Gürbüz ÖZALTINLI
Pragmatik çalımlar, önce kurulup sonra bozulan ittifaklar, koşullara göre bir çırpıda ters yüz edilen sözler; daha neler neler… Bunların hepsi siyasetin “fıtratında” var, biliyoruz. Yadırgamıyoruz, yargılamıyoruz. Siyaset, hele bu coğrafyada kıran kırana yürüyen ölümüne bir güç kavgasından başka bir şey değil. Neredeyse her yol işletiliyor ve herkes biliyor ki altta kalan imha edilir. Naif bir ahlak takıntısının bedeli “Kellenizdir… Haklı mevtalar kulübü”ne yazılırsınız.

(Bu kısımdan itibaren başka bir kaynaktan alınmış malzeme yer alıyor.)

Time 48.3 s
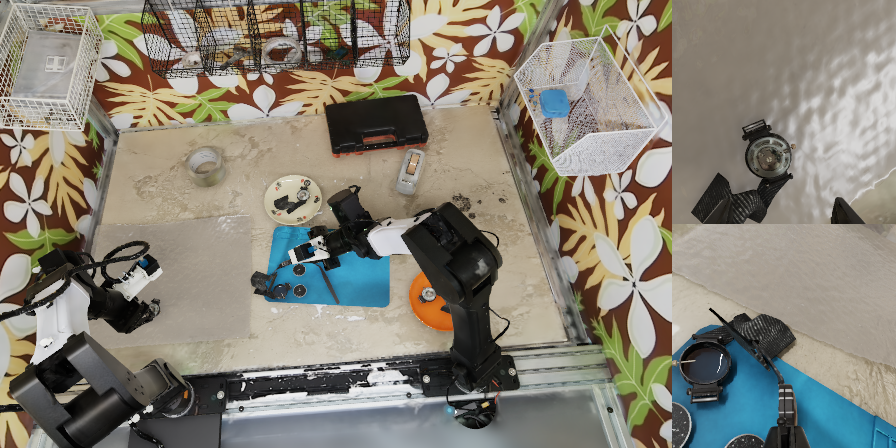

Bunlar tamam da… Ne olursa olsun siyaset; samimiyet, inandırıcılık ve ahlaki üstünlük ölçütlerine aldırışsız duramaz. Paradoks gibi gözüküyor, fakat değil. Hangi manevrayı yaparsanız yapın; attığınız adımı topluma izah etmek zorunluluğundan muaf kalamazsınız. Gözünü size dikmiş tek tek insanların akılları ve vicdanlarında kabul görme ihtiyacınız vardır ve bu durum doğru ahlaki zeminde durmayı önemli kılar. Siyasi rakiplerinize kulaklarını ve duygularını kapatmış, gönülden size bağlanmış toplulukların olması “ahlaki üstünlüğün” işlevini azaltmaz. Çünkü en inanmış taraftar bile, desteklediği, aidiyet kurduğu siyasetin attığı adımlarla, savunduğu değerlerle gurur duymak ister. Hiç kimse toplumda yalıtılmış, kapalı devre dünyalara sıkışmış yaşamıyor. Her bir insan için özgüven çok önemli ve bu, samimiyet, inandırıcılık ve ahlakla yakından ilgili.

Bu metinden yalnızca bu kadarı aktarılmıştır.